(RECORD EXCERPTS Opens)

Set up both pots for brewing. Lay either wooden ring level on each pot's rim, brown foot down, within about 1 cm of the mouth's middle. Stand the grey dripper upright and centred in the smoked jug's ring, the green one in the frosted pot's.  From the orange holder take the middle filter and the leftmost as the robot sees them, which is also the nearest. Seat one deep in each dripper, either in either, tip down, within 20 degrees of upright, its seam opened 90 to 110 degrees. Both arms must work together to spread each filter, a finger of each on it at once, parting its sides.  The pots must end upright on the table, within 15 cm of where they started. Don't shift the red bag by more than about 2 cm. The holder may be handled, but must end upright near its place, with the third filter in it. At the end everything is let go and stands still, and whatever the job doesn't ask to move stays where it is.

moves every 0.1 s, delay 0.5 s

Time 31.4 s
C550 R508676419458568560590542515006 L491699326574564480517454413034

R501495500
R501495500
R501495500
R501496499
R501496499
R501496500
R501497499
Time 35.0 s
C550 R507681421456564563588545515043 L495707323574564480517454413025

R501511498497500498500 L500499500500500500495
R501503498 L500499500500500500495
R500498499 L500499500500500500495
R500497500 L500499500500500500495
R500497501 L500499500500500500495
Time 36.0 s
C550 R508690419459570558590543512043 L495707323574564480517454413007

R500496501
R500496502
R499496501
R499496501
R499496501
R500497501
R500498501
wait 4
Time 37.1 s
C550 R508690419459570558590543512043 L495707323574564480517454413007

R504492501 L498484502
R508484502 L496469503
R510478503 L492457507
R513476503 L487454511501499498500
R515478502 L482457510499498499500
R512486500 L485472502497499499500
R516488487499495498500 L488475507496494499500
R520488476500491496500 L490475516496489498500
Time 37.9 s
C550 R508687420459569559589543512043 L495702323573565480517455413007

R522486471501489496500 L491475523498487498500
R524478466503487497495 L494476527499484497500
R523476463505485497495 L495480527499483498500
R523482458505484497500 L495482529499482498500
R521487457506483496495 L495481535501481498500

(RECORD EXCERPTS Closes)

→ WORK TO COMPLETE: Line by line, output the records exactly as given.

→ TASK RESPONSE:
Set up both pots for brewing. Lay either wooden ring level on each pot's rim, brown foot down, within about 1 cm of the mouth's middle. Stand the grey dripper upright and centred in the smoked jug's ring, the green one in the frosted pot's.  From the orange holder take the middle filter and the leftmost as the robot sees them, which is also the nearest. Seat one deep in each dripper, either in either, tip down, within 20 degrees of upright, its seam opened 90 to 110 degrees. Both arms must work together to spread each filter, a finger of each on it at once, parting its sides.  The pots must end upright on the table, within 15 cm of where they started. Don't shift the red bag by more than about 2 cm. The holder may be handled, but must end upright near its place, with the third filter in it. At the end everything is let go and stands still, and whatever the job doesn't ask to move stays where it is.

moves every 0.1 s, delay 0.5 s

Time 31.4 s
C550 R508676419458568560590542515006 L491699326574564480517454413034

R501495500
R501495500
R501495500
R501496499
R501496499
R501496500
R501497499
Time 35.0 s
C550 R507681421456564563588545515043 L495707323574564480517454413025

R501511498497500498500 L500499500500500500495
R501503498 L500499500500500500495
R500498499 L500499500500500500495
R500497500 L500499500500500500495
R500497501 L500499500500500500495
Time 36.0 s
C550 R508690419459570558590543512043 L495707323574564480517454413007

R500496501
R500496502
R499496501
R499496501
R499496501
R500497501
R500498501
wait 4
Time 37.1 s
C550 R508690419459570558590543512043 L495707323574564480517454413007

R504492501 L498484502
R508484502 L496469503
R510478503 L492457507
R513476503 L487454511501499498500
R515478502 L482457510499498499500
R512486500 L485472502497499499500
R516488487499495498500 L488475507496494499500
R520488476500491496500 L490475516496489498500
Time 37.9 s
C550 R508687420459569559589543512043 L495702323573565480517455413007

R522486471501489496500 L491475523498487498500
R524478466503487497495 L494476527499484497500
R523476463505485497495 L495480527499483498500
R523482458505484497500 L495482529499482498500
R521487457506483496495 L495481535501481498500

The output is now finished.